I almost laid the book aside at that point. But then I figured that scene was probably the worst, and the rest would be better. And that turned out to be the case.

There were a few other smaller problems–a few bad words, a couple of bawdy crude references, mention of a mixed group swimming nude.

Jennifer wrote the book some fifty years after her experiences when she read an article by Terri Coates wishing that some midwife would “do for midwifery what James Herriot did for vets.” I think Jennifer could have achieved what Herriot did, but I think she missed the mark by including scenes like the one I mentioned. What was otherwise a great book was marred by these negatives.

But Jennifer’s book became a bestseller when it was reissued in 2007 after having been originally published in 2002. She wrote three more, and the Call the Midwife series began in 2012.

I listened to the audiobook narrated by Nicola Barber. The narrator did a great job with the dialects. But she spoke almost in a whisper much of the time, making it hard to hear.

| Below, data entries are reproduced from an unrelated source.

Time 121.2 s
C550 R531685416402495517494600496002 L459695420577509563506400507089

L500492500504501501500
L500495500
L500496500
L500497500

10 thoughts on “Mixed Emotions About a Book

  1. Honest reviews are always appreciated. While you, nor I, was probably this author’s target audience, I do appreciate your warnings about the language, scenes, etc.

    • It’s odd, because those negative elements seemed out of character with the rest of the book. I wonder if the author thought she needed to throw things like that in to attract audiences these days.

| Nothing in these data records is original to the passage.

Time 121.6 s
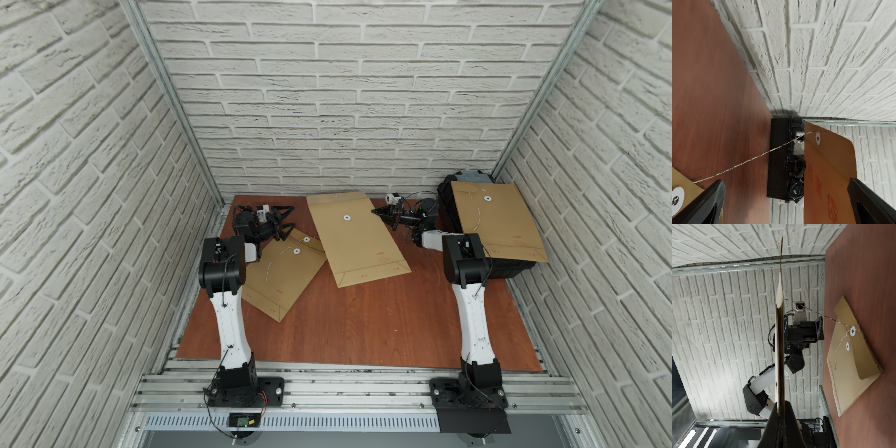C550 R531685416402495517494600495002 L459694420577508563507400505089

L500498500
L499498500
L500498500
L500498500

  2. I too objected to the graphic details of that one part. It was completely unnecessary, and I said the same thing when I reviewed it on Goodreads. Other than that the objectionable elements were minimal, and overall I love the series. –Ann

    • I should have checked out more reviews–which I usually do with a new-to-me and especially a secular author. I looked at the reviews on Audible, which didn’t mention the negative elements at all.

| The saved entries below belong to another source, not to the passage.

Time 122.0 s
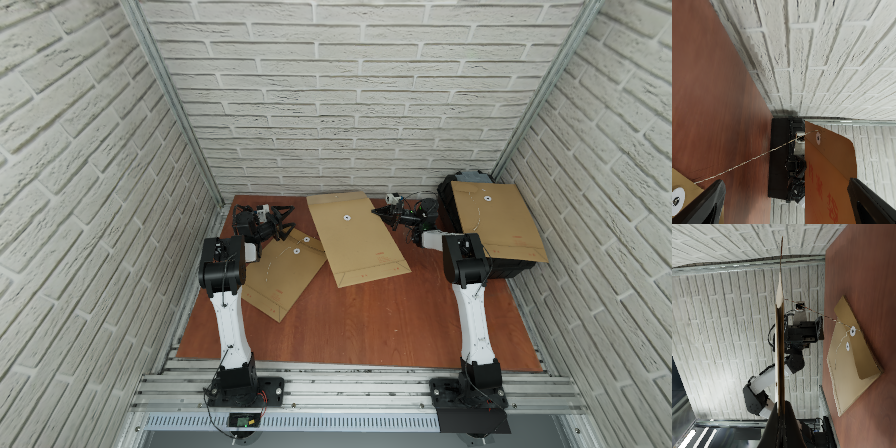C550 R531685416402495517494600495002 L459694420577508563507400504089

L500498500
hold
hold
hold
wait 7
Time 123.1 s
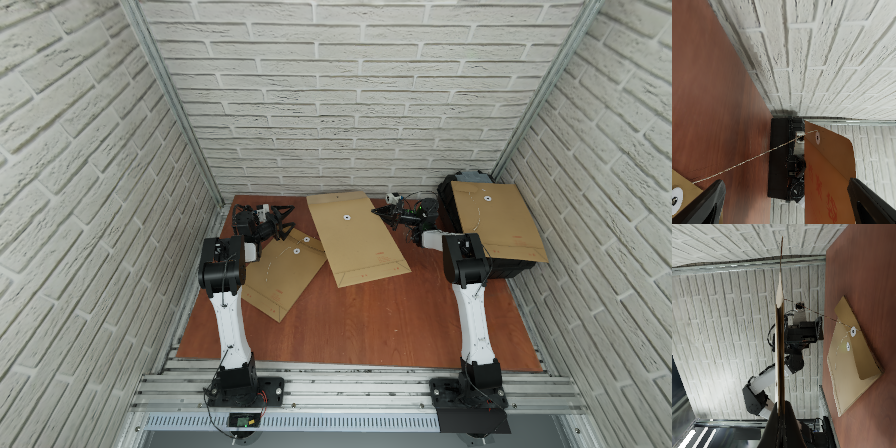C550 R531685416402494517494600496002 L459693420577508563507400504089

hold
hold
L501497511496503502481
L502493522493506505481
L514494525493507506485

  3. Ha, I was feeling panicky as I thought of being in the midst of traffic when you needed to futz with the audiobook! I too appreciate honest reviews. Sometimes I feel I’m too critical in reviewing, but then again, I often gravitate towards reviews of 3 stars or less on GR when I decide on a book. They help me scan quickly to see if a potential read has something that I wouldn’t care for. And then again, if the things mentioned by a reviewer didn’t really matter to me, I can disregard them. I have heard of this show (on PBS?) but honestly didn’t even know it began as a book.

    • I usually look at low-scoring reviews if an author is new to me, too. Sometimes those low reviews are ridiculous and I can disregard them. But sometimes they point out things I might also object to.

      I wish I had looked on Amazon reviews for this book. I looked on Audible, since I was considering the audiobook, and nothing negative was mentioned there except the narrator speaking in a whisper. But I looked at the Amazon reviews afterward and saw this scene mentioned.

  4. Thank you so much for this review. I have heard of the book and the show on PBS. I was thinking about reading it but decided against it. I appreciate your review because I don’t read things with graphic and questionable details. I’ve found that when I begin reading a new to me book sometimes, I set myself up for high expectations, then come to a part that secularly turns me off because of unnecessary questionable content. Then I end up not finishing the book. I’ve skipped through parts of books at times thinking maybe it will get better and sometimes it does and the sometimes I’m disappointed.